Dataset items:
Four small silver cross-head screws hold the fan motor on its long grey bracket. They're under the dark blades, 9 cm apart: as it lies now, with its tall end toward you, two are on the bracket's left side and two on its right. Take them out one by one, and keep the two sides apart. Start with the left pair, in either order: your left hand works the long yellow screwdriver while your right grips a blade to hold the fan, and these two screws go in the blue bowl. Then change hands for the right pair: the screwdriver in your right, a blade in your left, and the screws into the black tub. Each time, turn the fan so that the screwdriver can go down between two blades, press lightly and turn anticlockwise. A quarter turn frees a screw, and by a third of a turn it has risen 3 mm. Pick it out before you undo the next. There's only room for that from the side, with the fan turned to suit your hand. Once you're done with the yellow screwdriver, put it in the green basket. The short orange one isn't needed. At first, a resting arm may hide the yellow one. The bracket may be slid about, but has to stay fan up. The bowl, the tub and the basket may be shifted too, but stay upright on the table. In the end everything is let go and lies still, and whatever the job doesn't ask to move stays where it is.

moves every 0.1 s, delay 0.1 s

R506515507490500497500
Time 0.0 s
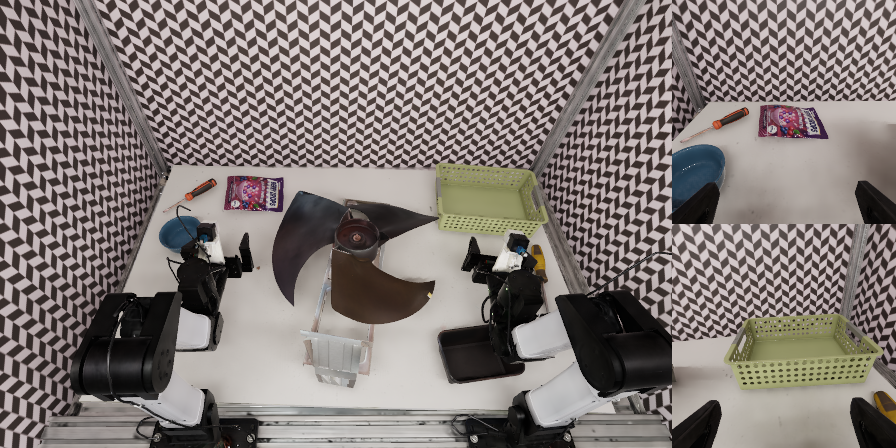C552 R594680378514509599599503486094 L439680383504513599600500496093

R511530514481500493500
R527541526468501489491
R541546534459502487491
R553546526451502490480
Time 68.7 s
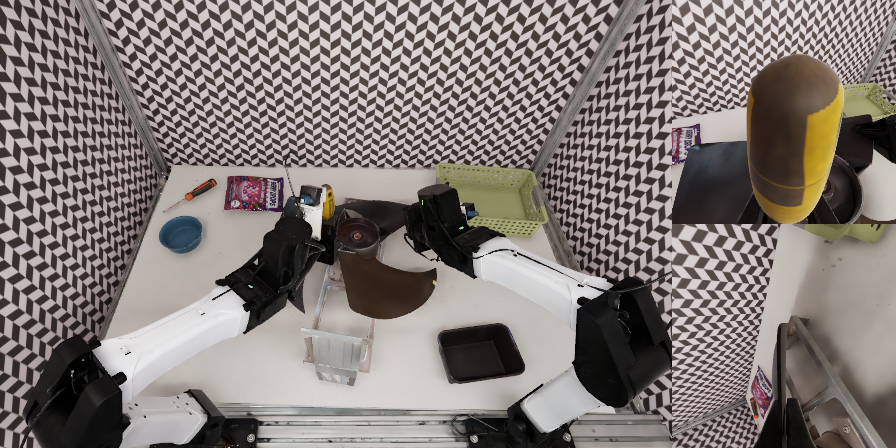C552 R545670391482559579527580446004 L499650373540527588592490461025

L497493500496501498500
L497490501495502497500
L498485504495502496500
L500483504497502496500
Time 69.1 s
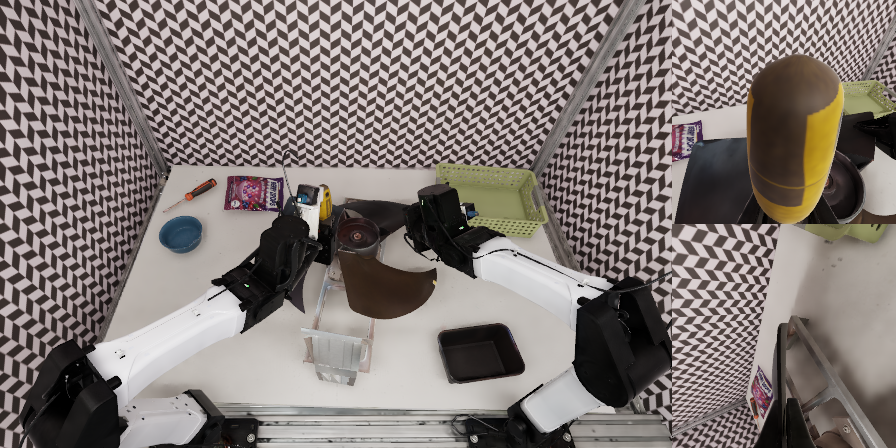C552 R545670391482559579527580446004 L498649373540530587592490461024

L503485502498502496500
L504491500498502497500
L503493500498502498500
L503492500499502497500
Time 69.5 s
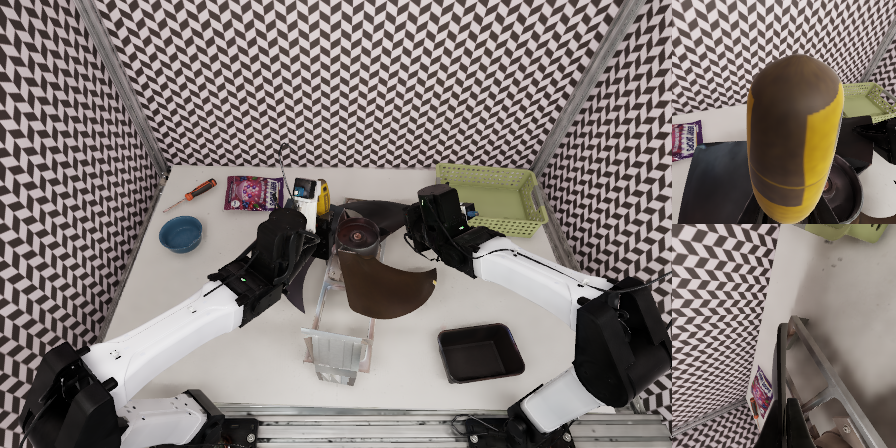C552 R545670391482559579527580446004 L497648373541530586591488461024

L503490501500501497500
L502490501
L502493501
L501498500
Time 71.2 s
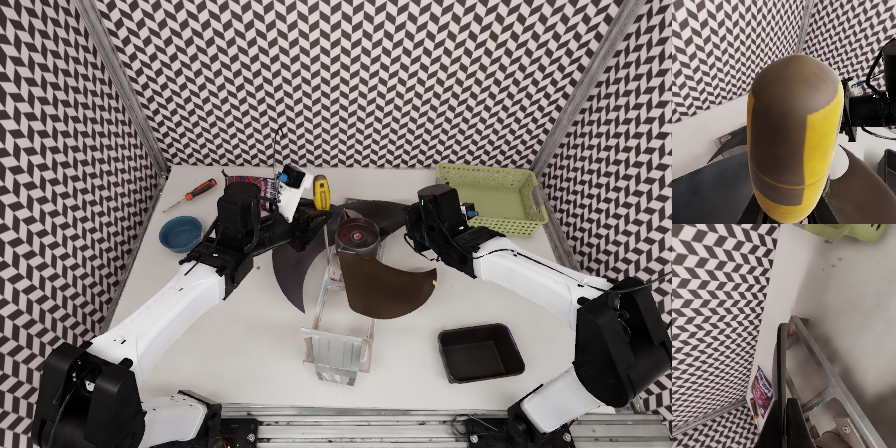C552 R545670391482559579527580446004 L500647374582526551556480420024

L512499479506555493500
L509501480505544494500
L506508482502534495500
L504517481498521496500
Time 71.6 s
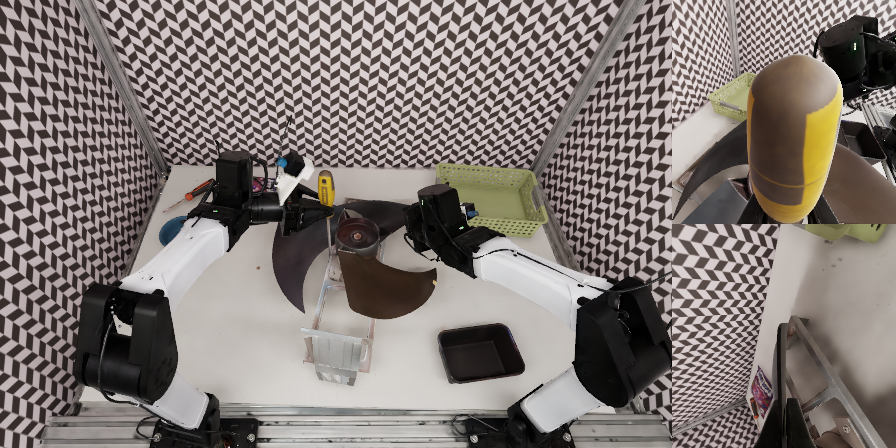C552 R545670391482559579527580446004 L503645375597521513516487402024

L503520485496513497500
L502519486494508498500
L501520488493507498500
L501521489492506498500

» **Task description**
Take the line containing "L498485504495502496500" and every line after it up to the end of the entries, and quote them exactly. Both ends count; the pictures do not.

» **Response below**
L498485504495502496500
L500483504497502496500
Time 69.1 s
C552 R545670391482559579527580446004 L498649373540530587592490461024

L503485502498502496500
L504491500498502497500
L503493500498502498500
L503492500499502497500
Time 69.5 s
C552 R545670391482559579527580446004 L497648373541530586591488461024

L503490501500501497500
L502490501
L502493501
L501498500
Time 71.2 s
C552 R545670391482559579527580446004 L500647374582526551556480420024

L512499479506555493500
L509501480505544494500
L506508482502534495500
L504517481498521496500
Time 71.6 s
C552 R545670391482559579527580446004 L503645375597521513516487402024

L503520485496513497500
L502519486494508498500
L501520488493507498500
L501521489492506498500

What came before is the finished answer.